Всякий раз разные, образы эти смутно намекали на то, что мать
мучается без нее и, измучавшись, тихо уходит туда, где у
привычного мира появляется новая грань – какое-то серое небо,
потом черное небо и в него летит капсула с запечатанной в ней
Марией, словно Мария астронавт… и она знает, что никогда
больше не вернется на Землю.
Передернувшись, как от удара током, Мария хваталась за книгу, но
короткая жизнь маленького Альки с его военной тайной обрывалась
в конце одинокой могилой, проходя мимо которой отдавали
честь пионеры. Проплывали корабли, пролетали самолеты. И все
отдавали честь. А Альки уже не было. Его место на Земле было
пусто…
И, отбросив читанную-перечитанную книгу, Мария укрывалась с головой
одеялом, и в душной темноте постели слезы беззвучно катились
по ее лицу, как капли дождя по стеклу. Мария так и
чувствовала: она – стекло. А белое белье постели – не то пеленки, не
то струи жуткого запредельного света, белого, с
фосфорическим оттенком. Вся постель – это капсула.
Как нарочно, за стенкой, в соседней палате, затягивали хором
жалостливую песню. Странно, что никто из дежуривших в коридорах
воспитателей не обрывал эту надсадную детскую тоскливость.

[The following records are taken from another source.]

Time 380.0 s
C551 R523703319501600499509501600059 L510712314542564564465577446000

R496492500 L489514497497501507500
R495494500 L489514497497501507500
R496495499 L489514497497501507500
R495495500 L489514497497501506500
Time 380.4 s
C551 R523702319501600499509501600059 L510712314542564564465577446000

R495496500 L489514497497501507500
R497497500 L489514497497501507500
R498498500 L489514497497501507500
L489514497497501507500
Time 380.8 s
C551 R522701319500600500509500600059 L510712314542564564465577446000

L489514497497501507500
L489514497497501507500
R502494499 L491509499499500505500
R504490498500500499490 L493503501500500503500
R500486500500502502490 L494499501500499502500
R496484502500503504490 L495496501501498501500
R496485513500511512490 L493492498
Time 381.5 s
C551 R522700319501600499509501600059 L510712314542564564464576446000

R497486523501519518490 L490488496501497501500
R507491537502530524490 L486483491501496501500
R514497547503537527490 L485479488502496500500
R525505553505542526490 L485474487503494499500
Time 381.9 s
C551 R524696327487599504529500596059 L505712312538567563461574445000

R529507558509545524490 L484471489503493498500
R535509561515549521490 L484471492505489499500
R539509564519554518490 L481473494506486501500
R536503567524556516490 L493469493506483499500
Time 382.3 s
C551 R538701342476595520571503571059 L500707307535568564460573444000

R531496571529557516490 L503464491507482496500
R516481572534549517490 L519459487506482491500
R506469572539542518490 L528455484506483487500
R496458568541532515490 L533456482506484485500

Видимо, взрослые негласно решили: тихому часу – тихая песня. И
песня словно пробивалась робким пламенем из тлеющей
головешки, а кругом головешки кипел дождь, колошматя головешку по
голове. Но голосок просачивался сквозь воду и, дальний,
водянистый, звал на помощь тех, кто на суше. И вдруг со всех концов
к нему прибивались такие же водянистые голоса и, по-щенячьи
сбившись, начинали мерцать болотными огоньками. От огоньков
становилось светлей и все погружалось в откипевший,
моросящий дождь.
Таких песен в репертуаре соседней палаты было три. Первая
повествовала о жизни несчастного-разнесчастного вора, который отбывает
срок на Колыме и то и дело кланяется в письмах горемычным
детушкам, обещая по возвращении обласкать их сторицей. Вторая
песня называлась «Пропала собака» – героем ее был
безутешный малыш, преданно ищущий пропавшего друга. А третья была о
маме. И в ней повествовалось о том, как пришел однажды сын
домой, а мамы больше нет. Мама лежит со свечкой в сложенных на
груди руках, а по лицу ее разлита восковая бледность.
Вслед за этой, обычно, последней по счету песней, со стороны террасы
их палате прокрадывалась гостья – приоткрыв стеклянную
дверь, она широко размахивалась и вылетевший из ее ладони
громадный помидор распластывался вдребезги жар-птицей на
чьей-нибудь тумбочке. Взметнувшись, девочки возмущенно кидались в
дверной проем, но нахалка уже запиралась в соседней палате.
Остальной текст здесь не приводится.